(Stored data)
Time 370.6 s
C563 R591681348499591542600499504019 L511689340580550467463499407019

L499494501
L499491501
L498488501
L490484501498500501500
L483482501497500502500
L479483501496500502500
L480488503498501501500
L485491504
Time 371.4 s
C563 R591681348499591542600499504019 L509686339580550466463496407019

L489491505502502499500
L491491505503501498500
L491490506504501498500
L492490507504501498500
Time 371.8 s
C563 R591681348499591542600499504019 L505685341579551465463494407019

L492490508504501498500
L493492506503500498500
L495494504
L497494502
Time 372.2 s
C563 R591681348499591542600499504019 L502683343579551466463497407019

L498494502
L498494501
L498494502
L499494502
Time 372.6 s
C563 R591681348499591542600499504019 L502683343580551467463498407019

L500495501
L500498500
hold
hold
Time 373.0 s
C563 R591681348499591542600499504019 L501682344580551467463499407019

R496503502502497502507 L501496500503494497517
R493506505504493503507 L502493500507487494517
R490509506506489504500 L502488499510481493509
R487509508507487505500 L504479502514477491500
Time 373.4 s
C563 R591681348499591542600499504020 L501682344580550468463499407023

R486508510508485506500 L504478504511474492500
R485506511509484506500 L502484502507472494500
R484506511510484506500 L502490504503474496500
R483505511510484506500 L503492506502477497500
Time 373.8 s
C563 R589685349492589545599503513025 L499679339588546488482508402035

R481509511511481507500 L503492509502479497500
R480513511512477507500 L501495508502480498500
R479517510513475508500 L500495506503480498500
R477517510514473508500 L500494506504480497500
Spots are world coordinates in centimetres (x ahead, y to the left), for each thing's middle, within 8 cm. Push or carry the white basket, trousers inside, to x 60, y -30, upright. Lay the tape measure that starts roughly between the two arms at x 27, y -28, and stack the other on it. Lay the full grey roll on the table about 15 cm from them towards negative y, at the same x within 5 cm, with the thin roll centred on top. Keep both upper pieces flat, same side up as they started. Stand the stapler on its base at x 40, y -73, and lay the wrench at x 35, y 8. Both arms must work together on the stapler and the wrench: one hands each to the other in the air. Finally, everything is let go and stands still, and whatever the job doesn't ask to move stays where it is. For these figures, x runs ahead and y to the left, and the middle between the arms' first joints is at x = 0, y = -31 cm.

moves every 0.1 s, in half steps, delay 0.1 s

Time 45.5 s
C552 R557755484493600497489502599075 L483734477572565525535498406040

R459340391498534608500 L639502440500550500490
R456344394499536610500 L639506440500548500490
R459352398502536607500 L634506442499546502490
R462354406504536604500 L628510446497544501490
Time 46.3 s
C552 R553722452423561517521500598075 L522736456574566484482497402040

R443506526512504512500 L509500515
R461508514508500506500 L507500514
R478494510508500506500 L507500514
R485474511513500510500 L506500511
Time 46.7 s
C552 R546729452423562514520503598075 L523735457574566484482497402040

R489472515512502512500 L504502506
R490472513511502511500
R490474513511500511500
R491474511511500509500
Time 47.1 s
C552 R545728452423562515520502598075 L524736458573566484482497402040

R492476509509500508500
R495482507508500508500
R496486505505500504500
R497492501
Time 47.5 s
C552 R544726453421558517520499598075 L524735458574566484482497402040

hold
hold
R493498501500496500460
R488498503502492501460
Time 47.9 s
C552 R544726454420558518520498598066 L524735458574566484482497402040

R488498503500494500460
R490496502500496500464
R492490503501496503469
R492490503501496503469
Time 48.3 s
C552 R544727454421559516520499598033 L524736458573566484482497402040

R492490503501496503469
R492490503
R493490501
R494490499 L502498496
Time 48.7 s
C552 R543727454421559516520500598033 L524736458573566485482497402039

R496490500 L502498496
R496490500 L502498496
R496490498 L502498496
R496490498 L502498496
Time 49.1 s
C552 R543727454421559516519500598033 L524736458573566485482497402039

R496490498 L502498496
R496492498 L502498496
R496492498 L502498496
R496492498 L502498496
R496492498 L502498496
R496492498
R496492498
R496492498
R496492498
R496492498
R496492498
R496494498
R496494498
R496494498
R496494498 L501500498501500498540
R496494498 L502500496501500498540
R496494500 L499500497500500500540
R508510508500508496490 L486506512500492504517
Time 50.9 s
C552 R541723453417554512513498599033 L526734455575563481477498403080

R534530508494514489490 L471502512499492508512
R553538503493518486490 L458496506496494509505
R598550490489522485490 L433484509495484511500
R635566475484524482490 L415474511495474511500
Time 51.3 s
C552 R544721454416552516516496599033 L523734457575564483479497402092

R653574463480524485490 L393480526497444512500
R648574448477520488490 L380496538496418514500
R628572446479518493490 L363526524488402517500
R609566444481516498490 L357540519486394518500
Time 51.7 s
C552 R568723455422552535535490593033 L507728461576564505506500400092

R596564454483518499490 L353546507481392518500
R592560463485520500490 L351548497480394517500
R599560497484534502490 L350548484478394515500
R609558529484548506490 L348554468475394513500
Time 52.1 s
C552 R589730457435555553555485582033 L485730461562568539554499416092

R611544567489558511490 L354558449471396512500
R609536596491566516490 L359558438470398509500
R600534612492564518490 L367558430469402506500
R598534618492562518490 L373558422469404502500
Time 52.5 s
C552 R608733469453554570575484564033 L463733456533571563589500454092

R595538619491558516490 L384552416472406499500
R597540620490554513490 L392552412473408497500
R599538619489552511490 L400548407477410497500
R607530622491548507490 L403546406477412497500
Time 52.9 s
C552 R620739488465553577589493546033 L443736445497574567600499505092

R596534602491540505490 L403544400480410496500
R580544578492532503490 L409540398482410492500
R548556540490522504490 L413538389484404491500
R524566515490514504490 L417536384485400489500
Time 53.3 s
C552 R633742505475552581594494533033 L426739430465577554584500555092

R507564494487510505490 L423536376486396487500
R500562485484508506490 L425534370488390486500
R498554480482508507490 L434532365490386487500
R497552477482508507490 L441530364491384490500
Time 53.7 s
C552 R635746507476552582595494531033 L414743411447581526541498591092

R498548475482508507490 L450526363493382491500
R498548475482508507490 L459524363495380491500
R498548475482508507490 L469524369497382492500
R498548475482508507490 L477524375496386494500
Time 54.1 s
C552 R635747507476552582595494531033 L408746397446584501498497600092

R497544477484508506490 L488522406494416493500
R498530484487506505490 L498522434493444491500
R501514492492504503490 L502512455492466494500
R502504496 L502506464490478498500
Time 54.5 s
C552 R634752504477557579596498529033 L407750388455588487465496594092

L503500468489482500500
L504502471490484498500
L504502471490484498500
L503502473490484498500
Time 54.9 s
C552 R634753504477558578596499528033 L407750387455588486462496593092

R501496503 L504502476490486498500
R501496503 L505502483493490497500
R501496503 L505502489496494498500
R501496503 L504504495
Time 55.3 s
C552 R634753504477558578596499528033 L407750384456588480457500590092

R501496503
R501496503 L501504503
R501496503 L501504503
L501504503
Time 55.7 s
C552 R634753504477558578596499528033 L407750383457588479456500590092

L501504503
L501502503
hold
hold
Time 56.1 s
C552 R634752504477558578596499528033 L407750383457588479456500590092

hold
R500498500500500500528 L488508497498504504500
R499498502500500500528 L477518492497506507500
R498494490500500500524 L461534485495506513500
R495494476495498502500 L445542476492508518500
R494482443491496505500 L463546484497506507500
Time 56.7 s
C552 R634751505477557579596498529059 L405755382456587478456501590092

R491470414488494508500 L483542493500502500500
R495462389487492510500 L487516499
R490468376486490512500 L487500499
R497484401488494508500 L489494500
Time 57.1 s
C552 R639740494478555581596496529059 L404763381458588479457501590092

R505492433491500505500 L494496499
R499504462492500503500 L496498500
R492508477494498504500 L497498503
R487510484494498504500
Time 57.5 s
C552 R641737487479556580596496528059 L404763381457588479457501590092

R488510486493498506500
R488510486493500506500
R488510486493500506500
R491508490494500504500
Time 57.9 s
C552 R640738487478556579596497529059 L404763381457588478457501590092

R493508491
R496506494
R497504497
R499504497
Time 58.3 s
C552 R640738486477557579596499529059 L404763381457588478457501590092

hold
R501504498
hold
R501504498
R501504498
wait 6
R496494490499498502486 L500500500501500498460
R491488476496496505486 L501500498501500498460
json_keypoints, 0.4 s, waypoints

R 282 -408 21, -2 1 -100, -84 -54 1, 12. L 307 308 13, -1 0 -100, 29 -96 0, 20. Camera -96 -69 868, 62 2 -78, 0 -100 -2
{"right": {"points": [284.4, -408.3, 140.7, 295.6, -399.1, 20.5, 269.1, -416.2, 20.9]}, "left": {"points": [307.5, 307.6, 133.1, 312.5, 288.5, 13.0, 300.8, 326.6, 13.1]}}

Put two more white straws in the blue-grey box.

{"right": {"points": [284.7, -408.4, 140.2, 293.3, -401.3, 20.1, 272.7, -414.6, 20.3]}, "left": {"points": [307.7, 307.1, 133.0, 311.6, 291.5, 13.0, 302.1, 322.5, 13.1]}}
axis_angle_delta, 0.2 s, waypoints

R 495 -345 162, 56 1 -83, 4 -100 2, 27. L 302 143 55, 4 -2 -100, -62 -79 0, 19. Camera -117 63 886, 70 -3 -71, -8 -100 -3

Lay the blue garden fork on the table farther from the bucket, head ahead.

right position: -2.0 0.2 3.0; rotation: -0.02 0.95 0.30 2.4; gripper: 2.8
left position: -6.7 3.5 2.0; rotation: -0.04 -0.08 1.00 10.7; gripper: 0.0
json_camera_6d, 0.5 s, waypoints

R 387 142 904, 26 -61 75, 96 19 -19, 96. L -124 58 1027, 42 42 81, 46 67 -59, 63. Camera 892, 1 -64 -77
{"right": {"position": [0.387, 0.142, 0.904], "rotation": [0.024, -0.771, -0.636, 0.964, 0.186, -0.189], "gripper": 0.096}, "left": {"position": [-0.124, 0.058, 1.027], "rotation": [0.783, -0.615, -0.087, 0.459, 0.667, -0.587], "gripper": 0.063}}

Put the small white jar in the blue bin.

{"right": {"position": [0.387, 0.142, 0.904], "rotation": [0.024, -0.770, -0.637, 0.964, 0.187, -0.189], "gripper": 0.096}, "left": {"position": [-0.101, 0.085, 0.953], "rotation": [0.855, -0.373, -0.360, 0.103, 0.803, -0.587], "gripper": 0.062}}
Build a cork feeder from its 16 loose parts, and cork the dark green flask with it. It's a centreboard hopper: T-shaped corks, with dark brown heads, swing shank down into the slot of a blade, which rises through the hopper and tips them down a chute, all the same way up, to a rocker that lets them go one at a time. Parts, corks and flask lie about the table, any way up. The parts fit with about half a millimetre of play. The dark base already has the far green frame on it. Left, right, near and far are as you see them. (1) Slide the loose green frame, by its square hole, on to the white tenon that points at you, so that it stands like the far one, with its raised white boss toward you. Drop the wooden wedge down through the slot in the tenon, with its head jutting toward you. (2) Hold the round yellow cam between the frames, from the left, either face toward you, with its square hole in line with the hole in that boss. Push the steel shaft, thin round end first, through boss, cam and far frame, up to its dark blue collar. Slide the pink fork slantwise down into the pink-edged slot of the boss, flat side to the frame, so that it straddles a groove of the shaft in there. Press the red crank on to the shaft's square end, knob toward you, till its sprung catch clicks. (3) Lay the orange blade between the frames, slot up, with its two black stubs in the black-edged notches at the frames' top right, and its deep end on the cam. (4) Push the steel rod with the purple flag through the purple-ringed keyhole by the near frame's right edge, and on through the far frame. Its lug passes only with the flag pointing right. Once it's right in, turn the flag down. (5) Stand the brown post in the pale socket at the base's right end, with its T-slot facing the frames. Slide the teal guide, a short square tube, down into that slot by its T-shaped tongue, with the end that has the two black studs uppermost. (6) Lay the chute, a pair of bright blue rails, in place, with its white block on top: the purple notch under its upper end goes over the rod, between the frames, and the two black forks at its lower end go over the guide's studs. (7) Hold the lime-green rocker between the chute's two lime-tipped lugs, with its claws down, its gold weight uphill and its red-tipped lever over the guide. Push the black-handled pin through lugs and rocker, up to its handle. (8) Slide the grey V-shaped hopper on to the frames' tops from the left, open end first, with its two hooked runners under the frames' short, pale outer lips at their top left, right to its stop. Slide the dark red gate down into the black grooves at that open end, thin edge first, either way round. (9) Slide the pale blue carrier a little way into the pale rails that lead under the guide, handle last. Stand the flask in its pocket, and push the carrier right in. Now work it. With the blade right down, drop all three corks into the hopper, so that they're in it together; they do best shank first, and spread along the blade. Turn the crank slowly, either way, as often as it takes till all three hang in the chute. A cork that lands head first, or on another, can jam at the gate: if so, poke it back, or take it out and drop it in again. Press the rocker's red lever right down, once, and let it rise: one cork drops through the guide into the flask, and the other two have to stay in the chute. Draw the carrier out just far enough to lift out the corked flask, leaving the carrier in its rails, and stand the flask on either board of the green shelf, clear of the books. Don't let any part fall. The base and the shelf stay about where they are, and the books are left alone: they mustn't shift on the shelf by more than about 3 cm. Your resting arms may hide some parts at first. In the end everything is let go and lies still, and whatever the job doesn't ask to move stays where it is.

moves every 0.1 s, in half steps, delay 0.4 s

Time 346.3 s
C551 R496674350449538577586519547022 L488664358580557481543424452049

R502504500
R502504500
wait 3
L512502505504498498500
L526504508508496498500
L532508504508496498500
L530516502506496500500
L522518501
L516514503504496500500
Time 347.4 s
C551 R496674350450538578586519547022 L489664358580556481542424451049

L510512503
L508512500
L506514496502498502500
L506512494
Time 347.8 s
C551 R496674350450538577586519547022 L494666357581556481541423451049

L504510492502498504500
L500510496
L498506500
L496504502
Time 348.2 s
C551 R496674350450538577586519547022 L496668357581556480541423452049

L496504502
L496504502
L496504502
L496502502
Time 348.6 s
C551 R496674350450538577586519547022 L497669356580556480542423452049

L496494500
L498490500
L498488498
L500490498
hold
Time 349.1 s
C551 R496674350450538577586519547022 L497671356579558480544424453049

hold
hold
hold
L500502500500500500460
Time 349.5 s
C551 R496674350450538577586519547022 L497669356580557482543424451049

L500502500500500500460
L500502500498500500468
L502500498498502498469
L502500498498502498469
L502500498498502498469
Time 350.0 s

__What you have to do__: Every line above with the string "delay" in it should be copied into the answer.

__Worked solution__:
moves every 0.1 s, in half steps, delay 0.1 s
moves every 0.1 s, in half steps, delay 0.4 s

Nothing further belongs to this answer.